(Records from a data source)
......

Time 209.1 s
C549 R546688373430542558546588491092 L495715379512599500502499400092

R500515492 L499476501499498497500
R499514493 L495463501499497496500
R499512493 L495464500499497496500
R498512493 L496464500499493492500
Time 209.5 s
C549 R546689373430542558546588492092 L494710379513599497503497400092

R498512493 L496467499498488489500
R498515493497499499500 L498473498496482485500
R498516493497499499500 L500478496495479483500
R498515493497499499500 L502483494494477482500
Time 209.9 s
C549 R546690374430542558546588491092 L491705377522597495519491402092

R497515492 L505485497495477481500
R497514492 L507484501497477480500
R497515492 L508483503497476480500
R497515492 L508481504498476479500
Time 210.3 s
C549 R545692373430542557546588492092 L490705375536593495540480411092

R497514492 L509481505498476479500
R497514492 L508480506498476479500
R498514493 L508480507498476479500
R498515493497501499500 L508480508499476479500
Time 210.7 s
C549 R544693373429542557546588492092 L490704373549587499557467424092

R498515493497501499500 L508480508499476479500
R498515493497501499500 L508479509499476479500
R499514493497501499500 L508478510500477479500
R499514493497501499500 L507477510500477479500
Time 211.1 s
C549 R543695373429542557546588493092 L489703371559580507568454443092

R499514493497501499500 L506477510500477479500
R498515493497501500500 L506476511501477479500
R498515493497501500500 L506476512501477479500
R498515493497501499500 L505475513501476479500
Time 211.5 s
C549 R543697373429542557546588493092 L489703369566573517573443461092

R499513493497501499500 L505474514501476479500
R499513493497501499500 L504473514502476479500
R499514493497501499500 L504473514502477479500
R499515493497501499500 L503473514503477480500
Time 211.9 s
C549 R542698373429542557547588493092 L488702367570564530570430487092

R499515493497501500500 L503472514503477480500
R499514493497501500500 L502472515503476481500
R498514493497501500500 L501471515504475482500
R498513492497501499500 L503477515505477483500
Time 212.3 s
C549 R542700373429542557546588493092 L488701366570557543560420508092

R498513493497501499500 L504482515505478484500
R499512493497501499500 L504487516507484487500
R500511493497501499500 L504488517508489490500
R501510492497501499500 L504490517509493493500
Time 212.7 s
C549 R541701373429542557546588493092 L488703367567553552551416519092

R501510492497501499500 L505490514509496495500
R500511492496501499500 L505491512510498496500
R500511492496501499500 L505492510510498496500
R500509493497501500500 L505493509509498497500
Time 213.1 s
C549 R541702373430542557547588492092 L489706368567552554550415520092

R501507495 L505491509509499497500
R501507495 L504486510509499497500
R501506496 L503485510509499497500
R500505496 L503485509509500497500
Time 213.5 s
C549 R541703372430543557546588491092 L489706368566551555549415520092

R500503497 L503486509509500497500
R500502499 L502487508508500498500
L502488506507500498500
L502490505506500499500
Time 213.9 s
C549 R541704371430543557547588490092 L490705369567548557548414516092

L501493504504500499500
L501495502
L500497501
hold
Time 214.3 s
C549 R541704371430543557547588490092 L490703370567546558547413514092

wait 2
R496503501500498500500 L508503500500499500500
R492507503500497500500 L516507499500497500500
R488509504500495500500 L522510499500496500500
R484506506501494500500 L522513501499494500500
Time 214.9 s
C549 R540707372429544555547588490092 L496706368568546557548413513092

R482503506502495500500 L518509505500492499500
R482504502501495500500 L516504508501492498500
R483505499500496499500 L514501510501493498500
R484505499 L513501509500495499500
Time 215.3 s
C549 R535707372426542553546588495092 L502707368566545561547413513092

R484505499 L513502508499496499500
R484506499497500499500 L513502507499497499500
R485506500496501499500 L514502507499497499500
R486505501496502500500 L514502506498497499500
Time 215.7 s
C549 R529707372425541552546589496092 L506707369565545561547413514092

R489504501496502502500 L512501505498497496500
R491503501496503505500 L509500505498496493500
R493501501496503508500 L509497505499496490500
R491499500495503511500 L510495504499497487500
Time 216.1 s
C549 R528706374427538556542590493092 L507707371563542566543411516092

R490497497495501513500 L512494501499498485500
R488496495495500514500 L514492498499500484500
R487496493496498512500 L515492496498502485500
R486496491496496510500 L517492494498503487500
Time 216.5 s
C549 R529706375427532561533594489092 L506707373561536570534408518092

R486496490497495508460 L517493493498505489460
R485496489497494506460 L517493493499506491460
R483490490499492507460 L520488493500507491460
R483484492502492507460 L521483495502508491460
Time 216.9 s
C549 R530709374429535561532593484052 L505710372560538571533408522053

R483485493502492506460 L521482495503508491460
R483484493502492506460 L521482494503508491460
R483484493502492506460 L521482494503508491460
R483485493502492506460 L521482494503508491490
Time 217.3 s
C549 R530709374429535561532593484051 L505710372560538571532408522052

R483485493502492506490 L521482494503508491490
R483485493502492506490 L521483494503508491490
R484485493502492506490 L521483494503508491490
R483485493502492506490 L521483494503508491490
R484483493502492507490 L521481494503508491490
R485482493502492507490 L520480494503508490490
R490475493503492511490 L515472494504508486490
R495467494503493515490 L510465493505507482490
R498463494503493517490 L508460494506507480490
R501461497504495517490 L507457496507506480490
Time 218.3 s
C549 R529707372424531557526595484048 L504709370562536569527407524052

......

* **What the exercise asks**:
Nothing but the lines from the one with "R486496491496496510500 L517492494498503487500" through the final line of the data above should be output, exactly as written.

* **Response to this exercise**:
R486496491496496510500 L517492494498503487500
Time 216.5 s
C549 R529706375427532561533594489092 L506707373561536570534408518092

R486496490497495508460 L517493493498505489460
R485496489497494506460 L517493493499506491460
R483490490499492507460 L520488493500507491460
R483484492502492507460 L521483495502508491460
Time 216.9 s
C549 R530709374429535561532593484052 L505710372560538571533408522053

R483485493502492506460 L521482495503508491460
R483484493502492506460 L521482494503508491460
R483484493502492506460 L521482494503508491460
R483485493502492506460 L521482494503508491490
Time 217.3 s
C549 R530709374429535561532593484051 L505710372560538571532408522052

R483485493502492506490 L521482494503508491490
R483485493502492506490 L521483494503508491490
R484485493502492506490 L521483494503508491490
R483485493502492506490 L521483494503508491490
R484483493502492507490 L521481494503508491490
R485482493502492507490 L520480494503508490490
R490475493503492511490 L515472494504508486490
R495467494503493515490 L510465493505507482490
R498463494503493517490 L508460494506507480490
R501461497504495517490 L507457496507506480490
Time 218.3 s
C549 R529707372424531557526595484048 L504709370562536569527407524052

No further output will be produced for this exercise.